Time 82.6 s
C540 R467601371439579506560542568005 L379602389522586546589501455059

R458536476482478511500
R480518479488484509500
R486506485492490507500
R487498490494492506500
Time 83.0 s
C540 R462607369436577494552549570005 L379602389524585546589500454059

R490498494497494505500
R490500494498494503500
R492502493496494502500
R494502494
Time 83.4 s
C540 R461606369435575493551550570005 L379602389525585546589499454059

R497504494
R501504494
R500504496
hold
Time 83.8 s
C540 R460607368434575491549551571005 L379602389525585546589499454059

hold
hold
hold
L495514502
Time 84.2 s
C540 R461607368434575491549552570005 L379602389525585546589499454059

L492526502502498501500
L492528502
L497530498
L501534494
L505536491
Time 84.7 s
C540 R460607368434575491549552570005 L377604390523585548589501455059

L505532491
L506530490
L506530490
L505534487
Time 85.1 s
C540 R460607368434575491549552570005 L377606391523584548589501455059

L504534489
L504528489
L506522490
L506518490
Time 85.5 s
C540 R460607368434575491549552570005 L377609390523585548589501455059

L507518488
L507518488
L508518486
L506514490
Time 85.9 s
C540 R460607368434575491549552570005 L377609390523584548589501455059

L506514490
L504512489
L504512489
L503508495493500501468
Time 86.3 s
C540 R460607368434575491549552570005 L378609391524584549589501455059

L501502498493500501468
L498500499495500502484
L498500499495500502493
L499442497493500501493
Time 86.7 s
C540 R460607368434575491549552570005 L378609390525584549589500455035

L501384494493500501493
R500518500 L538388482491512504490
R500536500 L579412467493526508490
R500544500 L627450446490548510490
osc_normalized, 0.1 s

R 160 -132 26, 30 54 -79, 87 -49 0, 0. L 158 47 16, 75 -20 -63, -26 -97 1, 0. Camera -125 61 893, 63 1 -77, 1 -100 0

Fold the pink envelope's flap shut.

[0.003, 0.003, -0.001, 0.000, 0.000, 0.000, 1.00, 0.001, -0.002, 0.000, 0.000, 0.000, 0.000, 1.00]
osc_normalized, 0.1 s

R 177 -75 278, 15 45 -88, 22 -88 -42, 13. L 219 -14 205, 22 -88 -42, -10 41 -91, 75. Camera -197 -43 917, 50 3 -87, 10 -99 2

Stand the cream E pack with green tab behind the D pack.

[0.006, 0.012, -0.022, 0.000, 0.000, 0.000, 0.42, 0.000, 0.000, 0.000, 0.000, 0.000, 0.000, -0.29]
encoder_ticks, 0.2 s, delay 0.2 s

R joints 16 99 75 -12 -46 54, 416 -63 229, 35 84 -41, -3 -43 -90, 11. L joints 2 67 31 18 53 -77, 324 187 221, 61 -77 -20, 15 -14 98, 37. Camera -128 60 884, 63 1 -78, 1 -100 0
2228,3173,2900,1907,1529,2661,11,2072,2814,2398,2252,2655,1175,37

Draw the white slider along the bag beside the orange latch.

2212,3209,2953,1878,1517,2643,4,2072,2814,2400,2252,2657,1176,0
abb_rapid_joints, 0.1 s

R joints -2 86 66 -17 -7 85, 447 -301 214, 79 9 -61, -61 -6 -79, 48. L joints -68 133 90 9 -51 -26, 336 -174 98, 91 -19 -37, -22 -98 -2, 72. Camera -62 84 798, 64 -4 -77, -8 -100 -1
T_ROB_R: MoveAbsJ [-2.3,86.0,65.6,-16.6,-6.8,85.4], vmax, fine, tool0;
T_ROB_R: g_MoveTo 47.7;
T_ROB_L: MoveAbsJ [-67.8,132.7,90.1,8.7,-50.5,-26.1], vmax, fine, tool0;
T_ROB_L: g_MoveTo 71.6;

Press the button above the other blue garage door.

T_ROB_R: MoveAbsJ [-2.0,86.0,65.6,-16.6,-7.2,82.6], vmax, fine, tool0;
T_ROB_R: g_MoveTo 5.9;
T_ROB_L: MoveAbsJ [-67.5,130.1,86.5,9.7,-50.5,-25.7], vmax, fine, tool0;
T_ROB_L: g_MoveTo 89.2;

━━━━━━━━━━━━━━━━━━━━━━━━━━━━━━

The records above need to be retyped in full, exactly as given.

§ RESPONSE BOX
Time 82.6 s
C540 R467601371439579506560542568005 L379602389522586546589501455059

R458536476482478511500
R480518479488484509500
R486506485492490507500
R487498490494492506500
Time 83.0 s
C540 R462607369436577494552549570005 L379602389524585546589500454059

R490498494497494505500
R490500494498494503500
R492502493496494502500
R494502494
Time 83.4 s
C540 R461606369435575493551550570005 L379602389525585546589499454059

R497504494
R501504494
R500504496
hold
Time 83.8 s
C540 R460607368434575491549551571005 L379602389525585546589499454059

hold
hold
hold
L495514502
Time 84.2 s
C540 R461607368434575491549552570005 L379602389525585546589499454059

L492526502502498501500
L492528502
L497530498
L501534494
L505536491
Time 84.7 s
C540 R460607368434575491549552570005 L377604390523585548589501455059

L505532491
L506530490
L506530490
L505534487
Time 85.1 s
C540 R460607368434575491549552570005 L377606391523584548589501455059

L504534489
L504528489
L506522490
L506518490
Time 85.5 s
C540 R460607368434575491549552570005 L377609390523585548589501455059

L507518488
L507518488
L508518486
L506514490
Time 85.9 s
C540 R460607368434575491549552570005 L377609390523584548589501455059

L506514490
L504512489
L504512489
L503508495493500501468
Time 86.3 s
C540 R460607368434575491549552570005 L378609391524584549589501455059

L501502498493500501468
L498500499495500502484
L498500499495500502493
L499442497493500501493
Time 86.7 s
C540 R460607368434575491549552570005 L378609390525584549589500455035

L501384494493500501493
R500518500 L538388482491512504490
R500536500 L579412467493526508490
R500544500 L627450446490548510490
osc_normalized, 0.1 s

R 160 -132 26, 30 54 -79, 87 -49 0, 0. L 158 47 16, 75 -20 -63, -26 -97 1, 0. Camera -125 61 893, 63 1 -77, 1 -100 0

Fold the pink envelope's flap shut.

[0.003, 0.003, -0.001, 0.000, 0.000, 0.000, 1.00, 0.001, -0.002, 0.000, 0.000, 0.000, 0.000, 1.00]
osc_normalized, 0.1 s

R 177 -75 278, 15 45 -88, 22 -88 -42, 13. L 219 -14 205, 22 -88 -42, -10 41 -91, 75. Camera -197 -43 917, 50 3 -87, 10 -99 2

Stand the cream E pack with green tab behind the D pack.

[0.006, 0.012, -0.022, 0.000, 0.000, 0.000, 0.42, 0.000, 0.000, 0.000, 0.000, 0.000, 0.000, -0.29]
encoder_ticks, 0.2 s, delay 0.2 s

R joints 16 99 75 -12 -46 54, 416 -63 229, 35 84 -41, -3 -43 -90, 11. L joints 2 67 31 18 53 -77, 324 187 221, 61 -77 -20, 15 -14 98, 37. Camera -128 60 884, 63 1 -78, 1 -100 0
2228,3173,2900,1907,1529,2661,11,2072,2814,2398,2252,2655,1175,37

Draw the white slider along the bag beside the orange latch.

2212,3209,2953,1878,1517,2643,4,2072,2814,2400,2252,2657,1176,0
abb_rapid_joints, 0.1 s

R joints -2 86 66 -17 -7 85, 447 -301 214, 79 9 -61, -61 -6 -79, 48. L joints -68 133 90 9 -51 -26, 336 -174 98, 91 -19 -37, -22 -98 -2, 72. Camera -62 84 798, 64 -4 -77, -8 -100 -1
T_ROB_R: MoveAbsJ [-2.3,86.0,65.6,-16.6,-6.8,85.4], vmax, fine, tool0;
T_ROB_R: g_MoveTo 47.7;
T_ROB_L: MoveAbsJ [-67.8,132.7,90.1,8.7,-50.5,-26.1], vmax, fine, tool0;
T_ROB_L: g_MoveTo 71.6;

Press the button above the other blue garage door.

T_ROB_R: MoveAbsJ [-2.0,86.0,65.6,-16.6,-7.2,82.6], vmax, fine, tool0;
T_ROB_R: g_MoveTo 5.9;
T_ROB_L: MoveAbsJ [-67.5,130.1,86.5,9.7,-50.5,-25.7], vmax, fine, tool0;
T_ROB_L: g_MoveTo 89.2;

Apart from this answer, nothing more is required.